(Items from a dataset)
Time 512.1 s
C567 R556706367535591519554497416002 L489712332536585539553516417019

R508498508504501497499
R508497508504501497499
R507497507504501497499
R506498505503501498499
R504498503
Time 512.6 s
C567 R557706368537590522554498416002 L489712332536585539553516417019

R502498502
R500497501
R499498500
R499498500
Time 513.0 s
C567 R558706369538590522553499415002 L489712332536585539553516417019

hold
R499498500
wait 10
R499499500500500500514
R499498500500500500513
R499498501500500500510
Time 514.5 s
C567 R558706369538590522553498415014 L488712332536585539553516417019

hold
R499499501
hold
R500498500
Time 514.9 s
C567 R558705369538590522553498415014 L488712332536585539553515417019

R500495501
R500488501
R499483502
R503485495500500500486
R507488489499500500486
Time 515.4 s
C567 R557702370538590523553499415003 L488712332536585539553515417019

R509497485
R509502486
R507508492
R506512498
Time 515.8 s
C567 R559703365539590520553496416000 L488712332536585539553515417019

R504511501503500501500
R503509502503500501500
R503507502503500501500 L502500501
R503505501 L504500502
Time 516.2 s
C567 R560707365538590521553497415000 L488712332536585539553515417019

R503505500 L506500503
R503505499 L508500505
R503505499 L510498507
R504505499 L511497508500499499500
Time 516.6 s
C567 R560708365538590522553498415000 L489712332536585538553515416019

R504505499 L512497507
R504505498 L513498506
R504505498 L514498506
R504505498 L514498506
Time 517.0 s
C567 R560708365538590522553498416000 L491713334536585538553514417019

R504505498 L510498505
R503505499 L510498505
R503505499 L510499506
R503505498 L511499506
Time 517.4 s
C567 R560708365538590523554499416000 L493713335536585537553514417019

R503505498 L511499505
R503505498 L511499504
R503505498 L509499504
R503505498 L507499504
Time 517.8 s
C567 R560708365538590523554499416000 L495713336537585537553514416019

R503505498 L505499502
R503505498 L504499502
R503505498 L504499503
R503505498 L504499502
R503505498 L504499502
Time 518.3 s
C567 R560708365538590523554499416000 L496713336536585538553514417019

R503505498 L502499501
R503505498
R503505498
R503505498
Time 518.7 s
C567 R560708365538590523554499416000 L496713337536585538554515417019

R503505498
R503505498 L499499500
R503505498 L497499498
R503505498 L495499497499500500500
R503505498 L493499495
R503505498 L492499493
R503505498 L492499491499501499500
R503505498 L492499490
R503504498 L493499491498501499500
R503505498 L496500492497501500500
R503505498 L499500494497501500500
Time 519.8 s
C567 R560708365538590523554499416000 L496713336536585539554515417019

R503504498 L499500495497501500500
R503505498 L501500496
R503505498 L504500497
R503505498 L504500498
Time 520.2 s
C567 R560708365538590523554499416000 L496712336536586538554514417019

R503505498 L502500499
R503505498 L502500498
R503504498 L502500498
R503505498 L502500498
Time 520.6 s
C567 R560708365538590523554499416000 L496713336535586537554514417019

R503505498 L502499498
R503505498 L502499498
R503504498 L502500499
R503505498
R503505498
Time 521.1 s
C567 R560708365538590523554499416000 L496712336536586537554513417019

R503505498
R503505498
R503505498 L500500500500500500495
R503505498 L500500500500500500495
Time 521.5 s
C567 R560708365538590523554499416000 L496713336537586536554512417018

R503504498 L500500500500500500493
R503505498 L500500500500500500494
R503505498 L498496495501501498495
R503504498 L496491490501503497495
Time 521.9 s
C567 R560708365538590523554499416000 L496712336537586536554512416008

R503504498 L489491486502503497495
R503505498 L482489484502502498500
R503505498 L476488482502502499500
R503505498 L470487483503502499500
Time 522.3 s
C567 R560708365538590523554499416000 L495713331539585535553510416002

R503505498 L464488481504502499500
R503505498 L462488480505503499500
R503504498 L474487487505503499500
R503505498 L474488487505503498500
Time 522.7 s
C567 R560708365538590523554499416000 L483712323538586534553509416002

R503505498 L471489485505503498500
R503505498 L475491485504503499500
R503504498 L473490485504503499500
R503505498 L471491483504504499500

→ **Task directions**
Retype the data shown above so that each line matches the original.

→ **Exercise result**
Time 512.1 s
C567 R556706367535591519554497416002 L489712332536585539553516417019

R508498508504501497499
R508497508504501497499
R507497507504501497499
R506498505503501498499
R504498503
Time 512.6 s
C567 R557706368537590522554498416002 L489712332536585539553516417019

R502498502
R500497501
R499498500
R499498500
Time 513.0 s
C567 R558706369538590522553499415002 L489712332536585539553516417019

hold
R499498500
wait 10
R499499500500500500514
R499498500500500500513
R499498501500500500510
Time 514.5 s
C567 R558706369538590522553498415014 L488712332536585539553516417019

hold
R499499501
hold
R500498500
Time 514.9 s
C567 R558705369538590522553498415014 L488712332536585539553515417019

R500495501
R500488501
R499483502
R503485495500500500486
R507488489499500500486
Time 515.4 s
C567 R557702370538590523553499415003 L488712332536585539553515417019

R509497485
R509502486
R507508492
R506512498
Time 515.8 s
C567 R559703365539590520553496416000 L488712332536585539553515417019

R504511501503500501500
R503509502503500501500
R503507502503500501500 L502500501
R503505501 L504500502
Time 516.2 s
C567 R560707365538590521553497415000 L488712332536585539553515417019

R503505500 L506500503
R503505499 L508500505
R503505499 L510498507
R504505499 L511497508500499499500
Time 516.6 s
C567 R560708365538590522553498415000 L489712332536585538553515416019

R504505499 L512497507
R504505498 L513498506
R504505498 L514498506
R504505498 L514498506
Time 517.0 s
C567 R560708365538590522553498416000 L491713334536585538553514417019

R504505498 L510498505
R503505499 L510498505
R503505499 L510499506
R503505498 L511499506
Time 517.4 s
C567 R560708365538590523554499416000 L493713335536585537553514417019

R503505498 L511499505
R503505498 L511499504
R503505498 L509499504
R503505498 L507499504
Time 517.8 s
C567 R560708365538590523554499416000 L495713336537585537553514416019

R503505498 L505499502
R503505498 L504499502
R503505498 L504499503
R503505498 L504499502
R503505498 L504499502
Time 518.3 s
C567 R560708365538590523554499416000 L496713336536585538553514417019

R503505498 L502499501
R503505498
R503505498
R503505498
Time 518.7 s
C567 R560708365538590523554499416000 L496713337536585538554515417019

R503505498
R503505498 L499499500
R503505498 L497499498
R503505498 L495499497499500500500
R503505498 L493499495
R503505498 L492499493
R503505498 L492499491499501499500
R503505498 L492499490
R503504498 L493499491498501499500
R503505498 L496500492497501500500
R503505498 L499500494497501500500
Time 519.8 s
C567 R560708365538590523554499416000 L496713336536585539554515417019

R503504498 L499500495497501500500
R503505498 L501500496
R503505498 L504500497
R503505498 L504500498
Time 520.2 s
C567 R560708365538590523554499416000 L496712336536586538554514417019

R503505498 L502500499
R503505498 L502500498
R503504498 L502500498
R503505498 L502500498
Time 520.6 s
C567 R560708365538590523554499416000 L496713336535586537554514417019

R503505498 L502499498
R503505498 L502499498
R503504498 L502500499
R503505498
R503505498
Time 521.1 s
C567 R560708365538590523554499416000 L496712336536586537554513417019

R503505498
R503505498
R503505498 L500500500500500500495
R503505498 L500500500500500500495
Time 521.5 s
C567 R560708365538590523554499416000 L496713336537586536554512417018

R503504498 L500500500500500500493
R503505498 L500500500500500500494
R503505498 L498496495501501498495
R503504498 L496491490501503497495
Time 521.9 s
C567 R560708365538590523554499416000 L496712336537586536554512416008

R503504498 L489491486502503497495
R503505498 L482489484502502498500
R503505498 L476488482502502499500
R503505498 L470487483503502499500
Time 522.3 s
C567 R560708365538590523554499416000 L495713331539585535553510416002

R503505498 L464488481504502499500
R503505498 L462488480505503499500
R503504498 L474487487505503499500
R503505498 L474488487505503498500
Time 522.7 s
C567 R560708365538590523554499416000 L483712323538586534553509416002

R503505498 L471489485505503498500
R503505498 L475491485504503499500
R503504498 L473490485504503499500
R503505498 L471491483504504499500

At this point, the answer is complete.